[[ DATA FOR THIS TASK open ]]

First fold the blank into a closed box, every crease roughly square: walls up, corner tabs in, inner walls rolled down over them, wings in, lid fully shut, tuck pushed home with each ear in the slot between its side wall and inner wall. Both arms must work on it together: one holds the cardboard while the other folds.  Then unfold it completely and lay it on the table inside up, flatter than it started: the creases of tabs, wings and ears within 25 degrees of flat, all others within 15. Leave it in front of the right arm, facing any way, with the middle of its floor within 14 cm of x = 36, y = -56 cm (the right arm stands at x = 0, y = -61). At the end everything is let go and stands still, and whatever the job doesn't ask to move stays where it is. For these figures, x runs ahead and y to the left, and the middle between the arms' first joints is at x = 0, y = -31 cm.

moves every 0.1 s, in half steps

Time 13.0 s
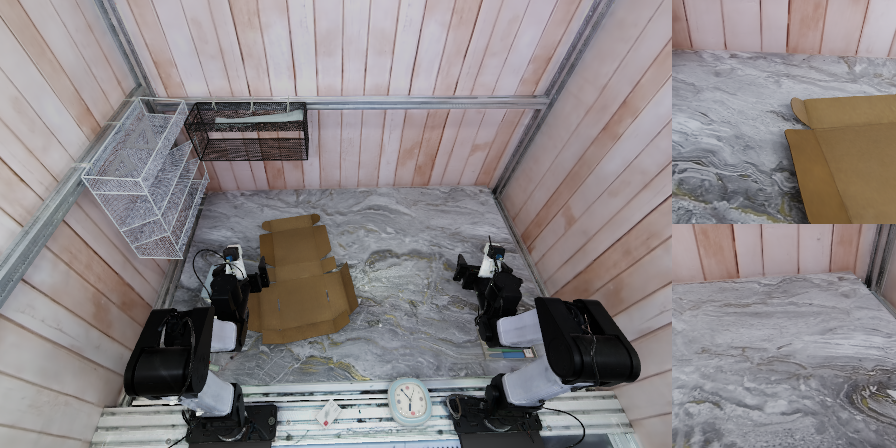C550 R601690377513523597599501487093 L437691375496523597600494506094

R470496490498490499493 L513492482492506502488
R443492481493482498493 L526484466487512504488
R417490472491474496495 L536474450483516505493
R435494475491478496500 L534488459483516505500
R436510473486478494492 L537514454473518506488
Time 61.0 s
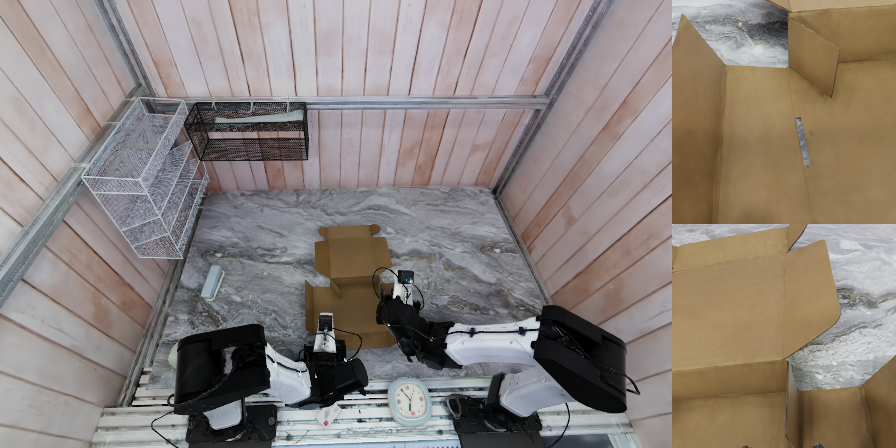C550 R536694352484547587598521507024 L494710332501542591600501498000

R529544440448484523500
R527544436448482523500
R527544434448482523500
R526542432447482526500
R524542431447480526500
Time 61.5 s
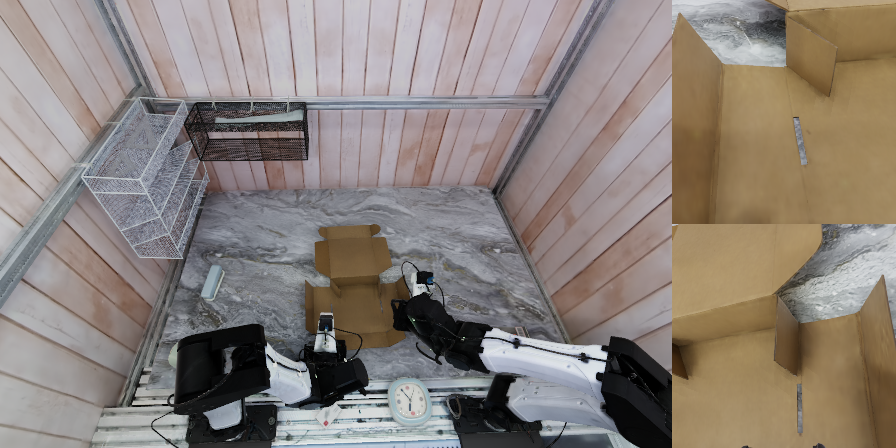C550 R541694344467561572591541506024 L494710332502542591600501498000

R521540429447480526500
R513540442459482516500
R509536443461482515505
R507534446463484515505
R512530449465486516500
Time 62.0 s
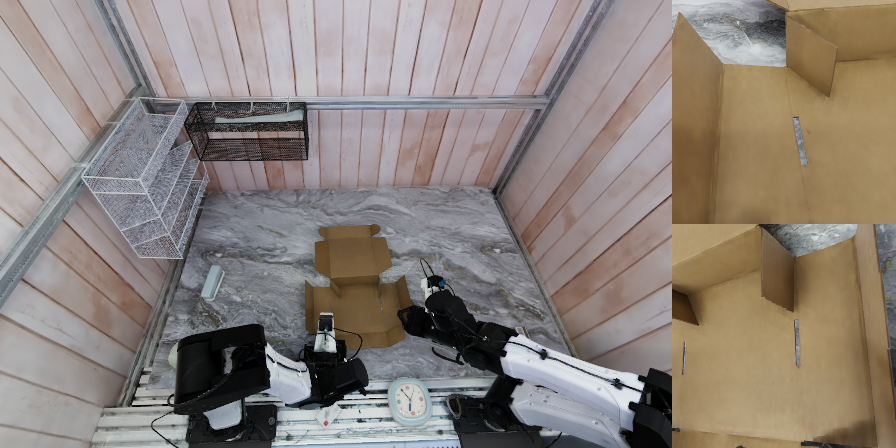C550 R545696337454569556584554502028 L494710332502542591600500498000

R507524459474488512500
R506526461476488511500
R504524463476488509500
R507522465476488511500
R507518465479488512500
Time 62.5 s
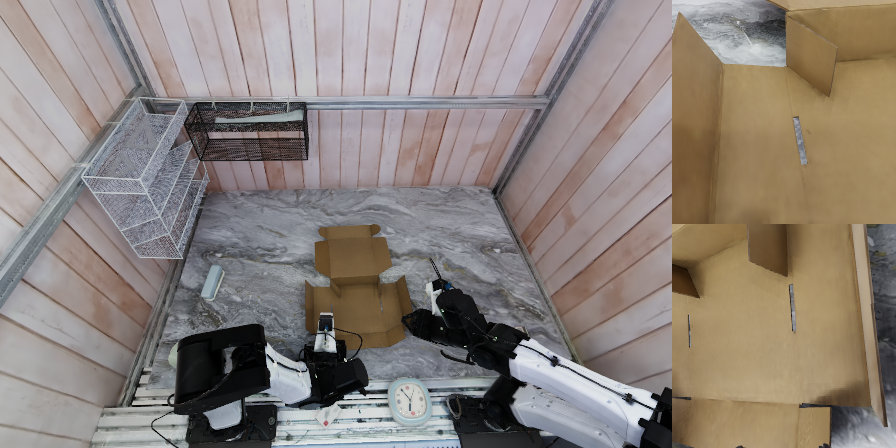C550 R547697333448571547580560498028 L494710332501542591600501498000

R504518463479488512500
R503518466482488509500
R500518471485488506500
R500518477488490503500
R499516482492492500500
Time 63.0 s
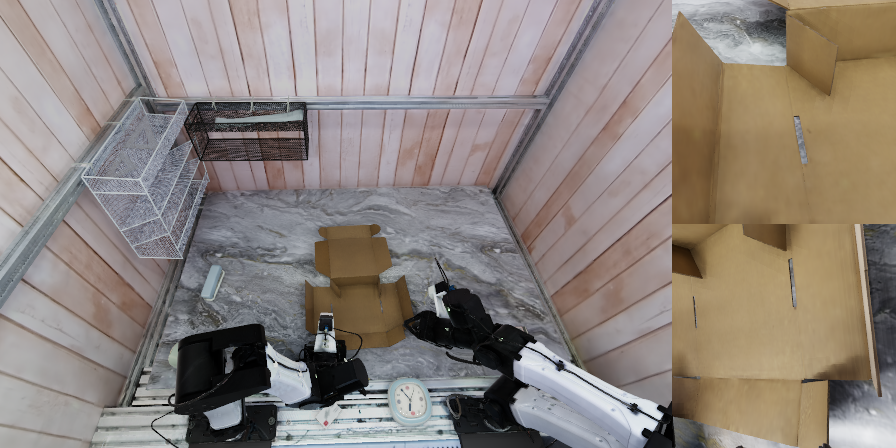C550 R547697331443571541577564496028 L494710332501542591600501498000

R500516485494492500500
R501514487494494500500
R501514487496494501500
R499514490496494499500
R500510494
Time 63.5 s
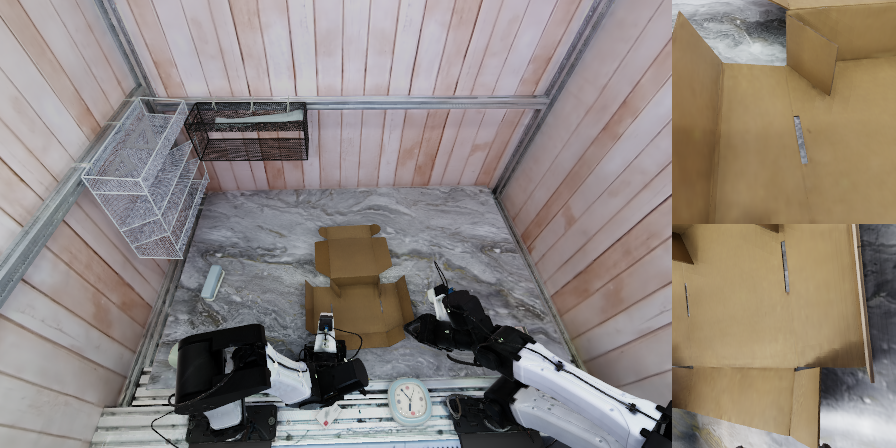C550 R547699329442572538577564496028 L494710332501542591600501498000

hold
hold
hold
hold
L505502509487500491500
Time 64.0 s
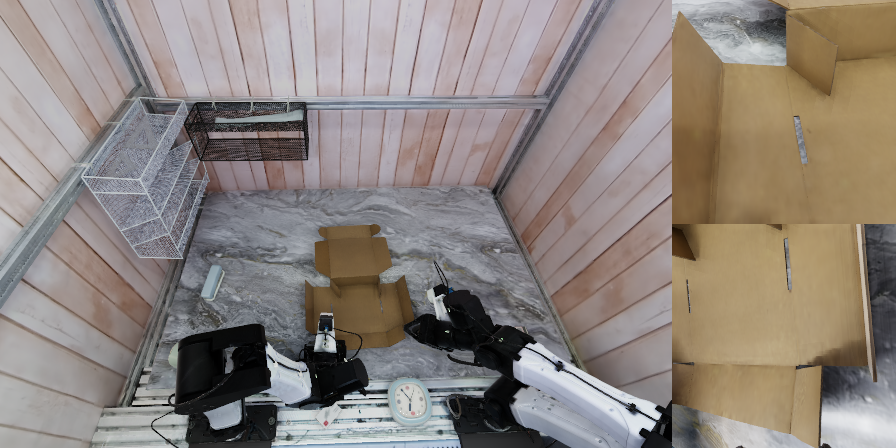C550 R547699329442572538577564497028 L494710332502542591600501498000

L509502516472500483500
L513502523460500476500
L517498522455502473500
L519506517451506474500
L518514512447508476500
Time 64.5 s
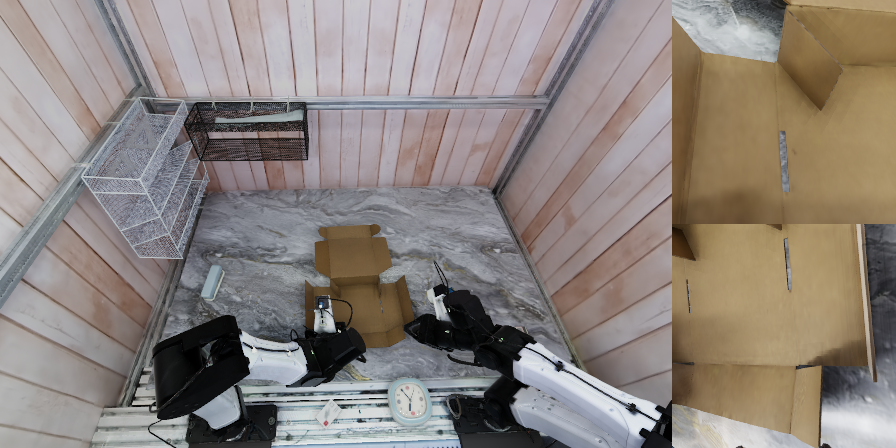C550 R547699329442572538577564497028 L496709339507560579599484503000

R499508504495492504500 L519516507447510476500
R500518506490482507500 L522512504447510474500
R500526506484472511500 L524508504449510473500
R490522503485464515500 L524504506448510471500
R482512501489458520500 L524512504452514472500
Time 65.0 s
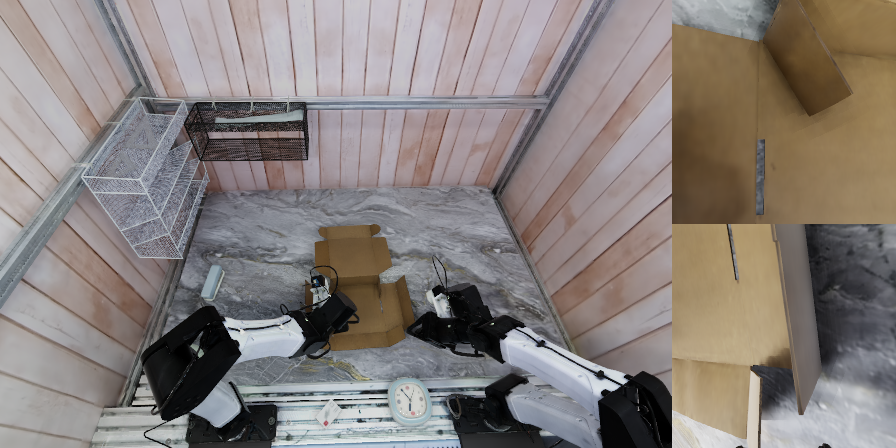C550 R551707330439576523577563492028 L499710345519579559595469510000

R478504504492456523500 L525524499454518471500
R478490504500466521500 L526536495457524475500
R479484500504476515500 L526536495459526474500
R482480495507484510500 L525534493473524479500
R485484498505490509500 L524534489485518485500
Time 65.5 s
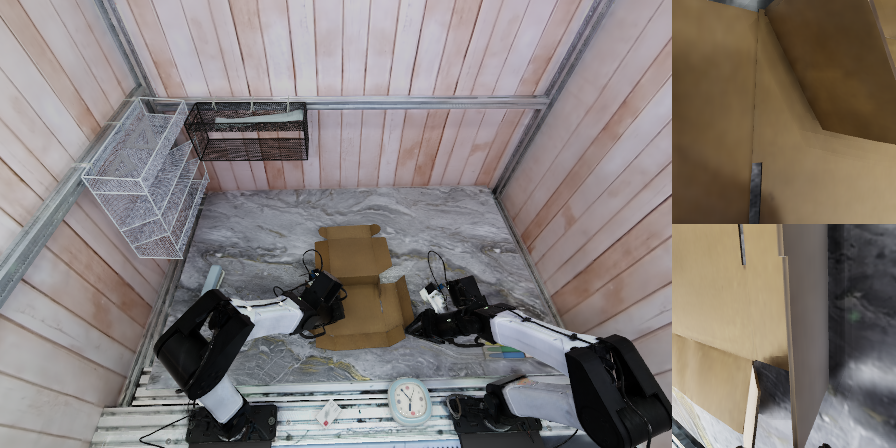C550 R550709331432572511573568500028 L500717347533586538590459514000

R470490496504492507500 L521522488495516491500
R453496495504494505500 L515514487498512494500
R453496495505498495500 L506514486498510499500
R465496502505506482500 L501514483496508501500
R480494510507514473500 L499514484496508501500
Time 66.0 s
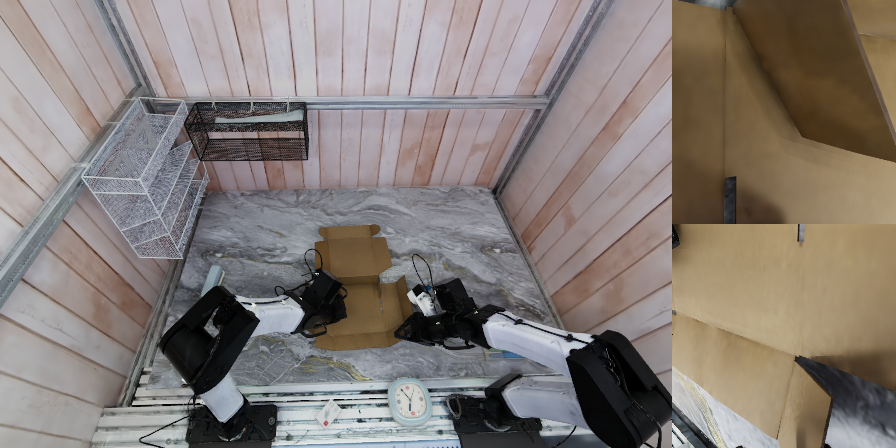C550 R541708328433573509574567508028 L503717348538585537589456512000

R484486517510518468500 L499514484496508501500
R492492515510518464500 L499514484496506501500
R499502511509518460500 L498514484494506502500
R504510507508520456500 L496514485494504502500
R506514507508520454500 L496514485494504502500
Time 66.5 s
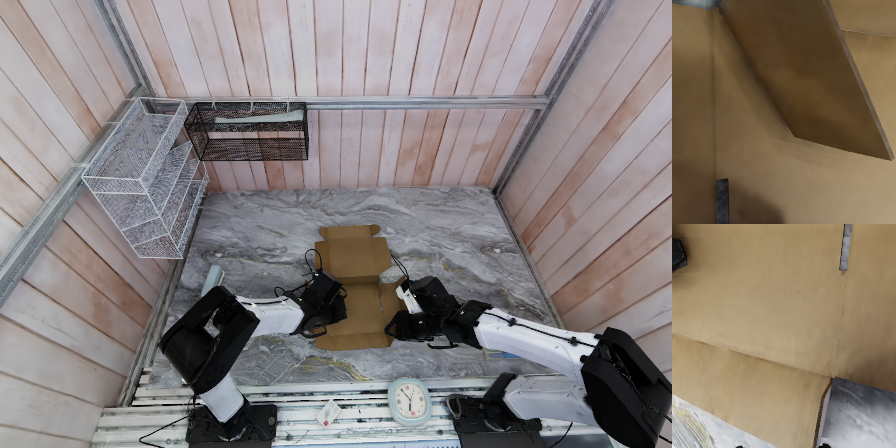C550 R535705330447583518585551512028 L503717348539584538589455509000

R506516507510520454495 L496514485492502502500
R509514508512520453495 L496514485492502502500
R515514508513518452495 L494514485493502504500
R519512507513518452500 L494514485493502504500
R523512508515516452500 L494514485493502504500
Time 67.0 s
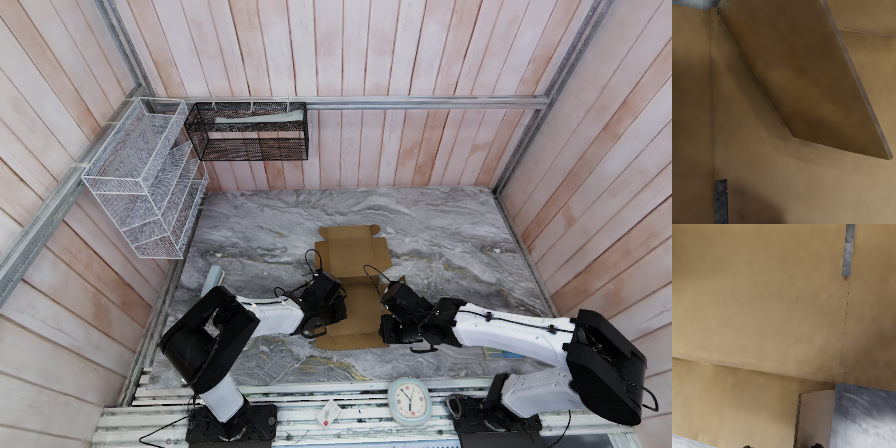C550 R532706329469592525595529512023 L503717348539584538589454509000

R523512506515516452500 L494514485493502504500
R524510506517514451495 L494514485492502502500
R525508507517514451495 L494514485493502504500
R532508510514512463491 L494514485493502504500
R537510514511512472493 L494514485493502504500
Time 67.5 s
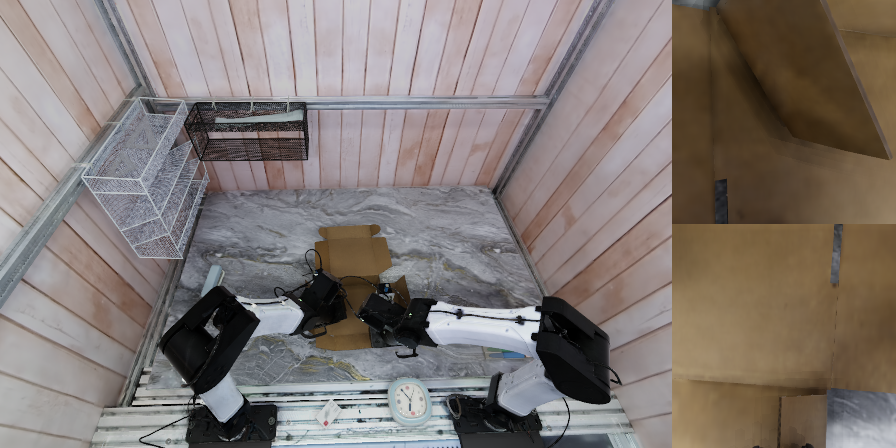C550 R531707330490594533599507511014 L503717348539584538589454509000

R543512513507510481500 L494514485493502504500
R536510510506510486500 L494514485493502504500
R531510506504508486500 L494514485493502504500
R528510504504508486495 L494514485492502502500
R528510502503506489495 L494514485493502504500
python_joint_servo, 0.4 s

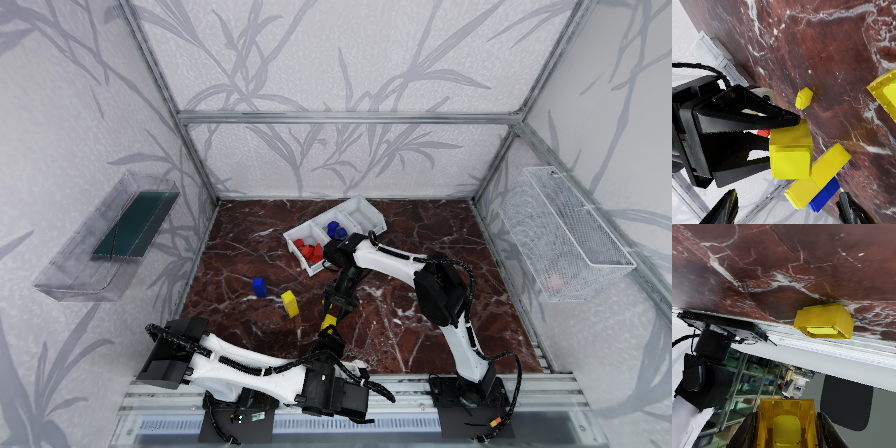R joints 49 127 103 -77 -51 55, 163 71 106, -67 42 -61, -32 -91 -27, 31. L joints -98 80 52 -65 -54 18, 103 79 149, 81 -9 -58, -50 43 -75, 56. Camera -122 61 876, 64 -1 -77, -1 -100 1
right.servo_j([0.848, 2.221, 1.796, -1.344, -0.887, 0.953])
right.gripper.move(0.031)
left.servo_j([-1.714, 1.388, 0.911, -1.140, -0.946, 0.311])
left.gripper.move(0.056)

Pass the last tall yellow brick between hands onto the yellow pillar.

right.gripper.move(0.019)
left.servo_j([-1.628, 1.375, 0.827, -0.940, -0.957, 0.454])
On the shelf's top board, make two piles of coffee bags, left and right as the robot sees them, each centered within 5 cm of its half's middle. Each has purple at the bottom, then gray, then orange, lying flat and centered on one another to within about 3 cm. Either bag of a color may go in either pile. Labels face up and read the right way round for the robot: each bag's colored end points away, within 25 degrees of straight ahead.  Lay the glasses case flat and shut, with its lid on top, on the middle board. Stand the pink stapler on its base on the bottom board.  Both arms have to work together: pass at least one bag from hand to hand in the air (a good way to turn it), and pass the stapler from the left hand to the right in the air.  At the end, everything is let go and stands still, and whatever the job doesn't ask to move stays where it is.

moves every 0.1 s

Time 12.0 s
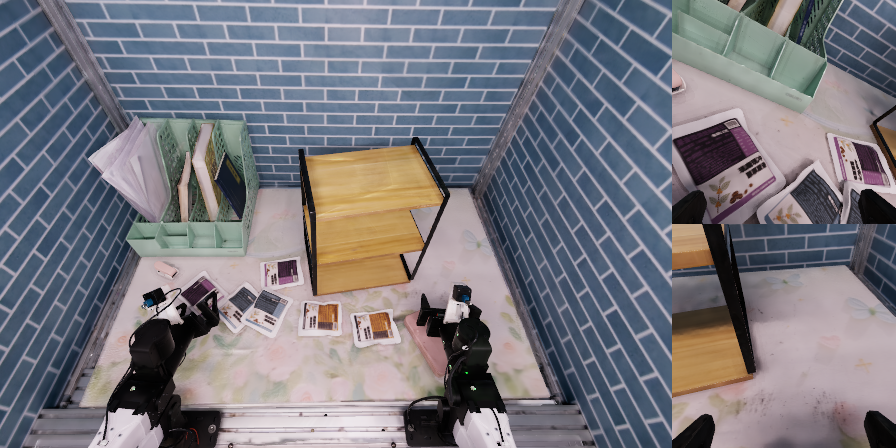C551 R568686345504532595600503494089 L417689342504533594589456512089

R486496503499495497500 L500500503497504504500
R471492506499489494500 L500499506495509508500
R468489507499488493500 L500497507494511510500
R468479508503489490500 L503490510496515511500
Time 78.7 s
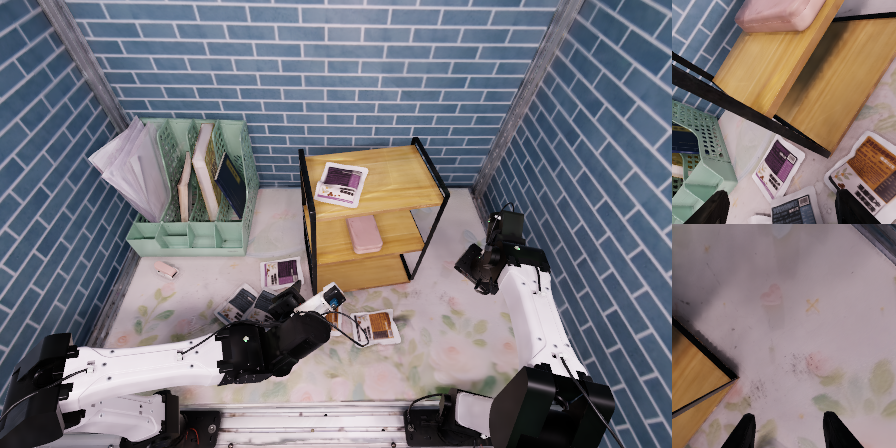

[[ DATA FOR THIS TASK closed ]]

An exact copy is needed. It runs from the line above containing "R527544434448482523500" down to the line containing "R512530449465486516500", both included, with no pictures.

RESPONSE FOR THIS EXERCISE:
R527544434448482523500
R526542432447482526500
R524542431447480526500
Time 61.5 s
C550 R541694344467561572591541506024 L494710332502542591600501498000

R521540429447480526500
R513540442459482516500
R509536443461482515505
R507534446463484515505
R512530449465486516500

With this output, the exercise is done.